---
title: Give Hermes Agent a Voice with ElevenLabs
summary: >-
  Hermes Agent ships with no voice by default. This guide adds one with
  ElevenLabs — Text to Speech for its replies and Speech to Text (Scribe) for
  transcribing what you say — both as simple provider config in Hermes.
author: ElevenLabs Developers
authorUrl: 'https://x.com/ElevenLabsDevs'
category: Integrations
difficulty: Beginner
readingTime: 5
date: '2026-06-25'
tags:
  - voice
  - text-to-speech
  - speech-to-text
  - elevenlabs
  - scribe
  - config
integrations:
  - Hermes Agent
  - ElevenLabs
  - Telegram
  - Discord
  - WhatsApp
  - Slack
  - Signal
---

## Why give Hermes a voice

Hermes Agent runs in your terminal, in messaging apps, and on your phone. By default it has no voice. This guide walks you through how to add one: ElevenLabs **Text to Speech** for its replies, and **Speech to Text** for transcribing what you say. Both are provider config in Hermes — no custom scripts required.

The end result: you speak, Hermes hears you with Scribe, thinks, and answers back in your chosen ElevenLabs voice.

## Setup

Get an API key from the ElevenLabs dashboard and add it to `~/.hermes/.env`:

```shell
ELEVENLABS_API_KEY=your_key_here
```

If the ElevenLabs dependency is missing, install the premium TTS extra into the Hermes environment:

```shell
pip install "hermes-agent[tts-premium]"
```

## Easy setup (let Hermes do it)

Hermes is built to use your machine. To turn on ElevenLabs Text to Speech and Speech to Text, you can simply ask Hermes to configure it for you. Hermes has built-in skills for this and it's quite reliable:

```plaintext
Set ElevenLabs as the voice mode for both TTS and STT. I have already added the API Key into .hermes/.env.
```

The manual steps below do the same thing — they're worth reading because they show how Hermes configuration works under the hood.
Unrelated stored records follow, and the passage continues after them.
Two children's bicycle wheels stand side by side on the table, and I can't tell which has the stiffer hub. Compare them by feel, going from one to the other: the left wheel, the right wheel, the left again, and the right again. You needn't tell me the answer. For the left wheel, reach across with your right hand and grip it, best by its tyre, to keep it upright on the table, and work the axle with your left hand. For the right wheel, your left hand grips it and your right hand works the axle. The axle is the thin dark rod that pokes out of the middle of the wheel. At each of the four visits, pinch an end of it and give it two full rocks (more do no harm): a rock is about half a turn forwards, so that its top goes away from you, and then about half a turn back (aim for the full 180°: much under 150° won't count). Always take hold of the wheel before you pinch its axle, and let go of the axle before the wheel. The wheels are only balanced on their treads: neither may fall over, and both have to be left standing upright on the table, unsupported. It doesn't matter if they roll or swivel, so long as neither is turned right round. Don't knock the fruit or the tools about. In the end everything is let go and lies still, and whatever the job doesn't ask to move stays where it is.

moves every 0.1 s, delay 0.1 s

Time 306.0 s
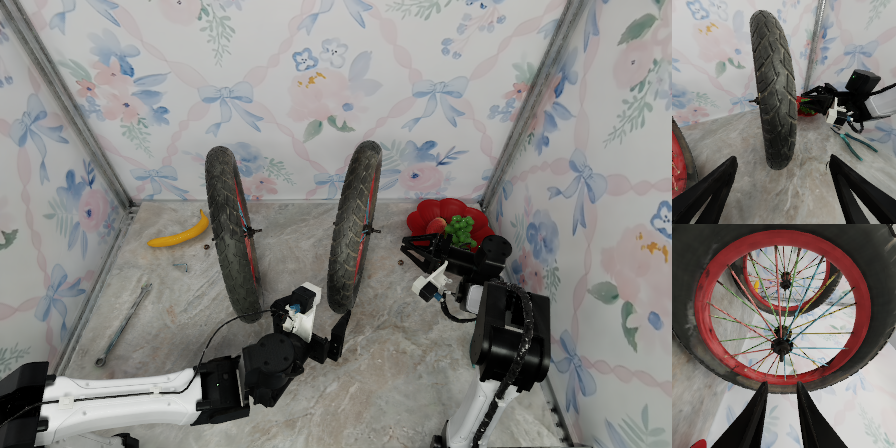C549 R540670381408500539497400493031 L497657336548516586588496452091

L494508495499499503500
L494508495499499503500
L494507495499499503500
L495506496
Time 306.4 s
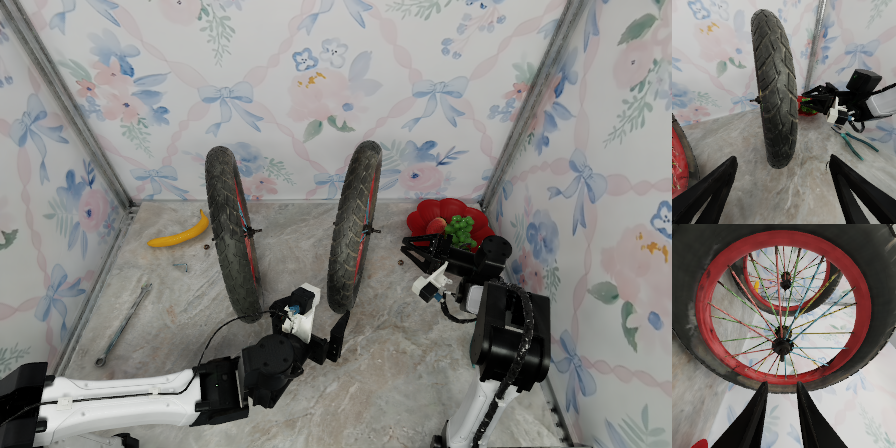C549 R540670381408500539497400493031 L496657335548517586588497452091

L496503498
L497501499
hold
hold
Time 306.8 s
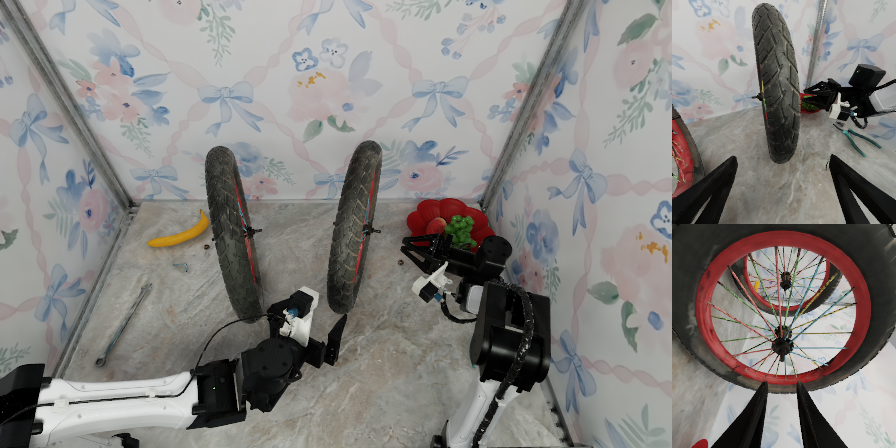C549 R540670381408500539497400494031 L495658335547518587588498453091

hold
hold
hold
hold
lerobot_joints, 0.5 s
## Text to Speech (manual)

Run the setup wizard and pick ElevenLabs at the voice step:

```shell
hermes setup
```

Or edit `~/.hermes/config.yaml` directly:

```yaml
tts:
  provider: "elevenlabs"
  elevenlabs:
    voice_id: "pNInz6obpgDQGcFmaJgB"  # any voice from your library
    model_id: "eleven_flash_v2_5"     # ~75ms, built for real-time
```

`voice_id` is the voice — choose one from the voice library or use a clone. `model_id` defines which model to use: `eleven_flash_v2_5` is a good choice for live conversation (~75ms), while `eleven_multilingual_v2` is a good general-purpose default. Hermes chooses the audio format from the output path.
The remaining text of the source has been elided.